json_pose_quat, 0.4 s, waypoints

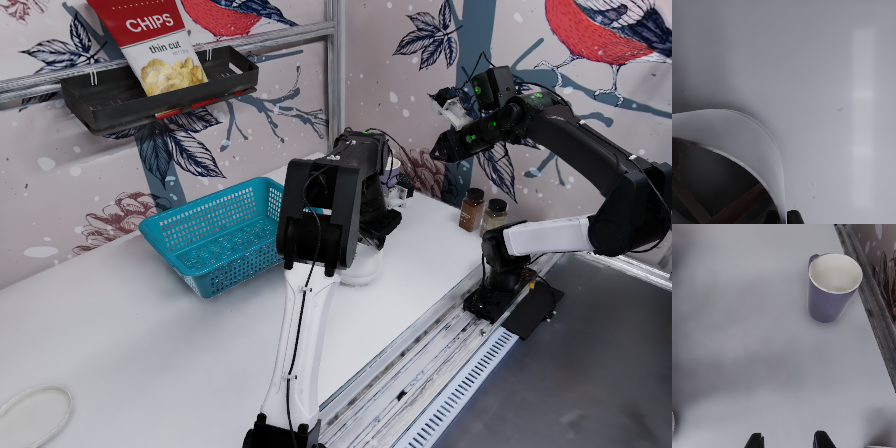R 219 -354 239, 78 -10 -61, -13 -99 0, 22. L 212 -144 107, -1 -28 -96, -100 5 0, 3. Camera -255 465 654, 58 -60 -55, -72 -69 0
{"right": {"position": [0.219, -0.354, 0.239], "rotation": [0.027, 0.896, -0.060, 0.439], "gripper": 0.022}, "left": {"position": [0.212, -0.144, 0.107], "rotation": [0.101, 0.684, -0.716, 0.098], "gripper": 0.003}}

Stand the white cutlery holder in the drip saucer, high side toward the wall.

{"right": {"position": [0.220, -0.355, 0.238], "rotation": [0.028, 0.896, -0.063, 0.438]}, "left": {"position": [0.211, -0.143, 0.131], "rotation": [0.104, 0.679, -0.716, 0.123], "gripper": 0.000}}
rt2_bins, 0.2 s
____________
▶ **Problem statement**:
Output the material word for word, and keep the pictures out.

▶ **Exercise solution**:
json_pose_quat, 0.4 s, waypoints

R 219 -354 239, 78 -10 -61, -13 -99 0, 22. L 212 -144 107, -1 -28 -96, -100 5 0, 3. Camera -255 465 654, 58 -60 -55, -72 -69 0
{"right": {"position": [0.219, -0.354, 0.239], "rotation": [0.027, 0.896, -0.060, 0.439], "gripper": 0.022}, "left": {"position": [0.212, -0.144, 0.107], "rotation": [0.101, 0.684, -0.716, 0.098], "gripper": 0.003}}

Stand the white cutlery holder in the drip saucer, high side toward the wall.

{"right": {"position": [0.220, -0.355, 0.238], "rotation": [0.028, 0.896, -0.063, 0.438]}, "left": {"position": [0.211, -0.143, 0.131], "rotation": [0.104, 0.679, -0.716, 0.123], "gripper": 0.000}}
rt2_bins, 0.2 s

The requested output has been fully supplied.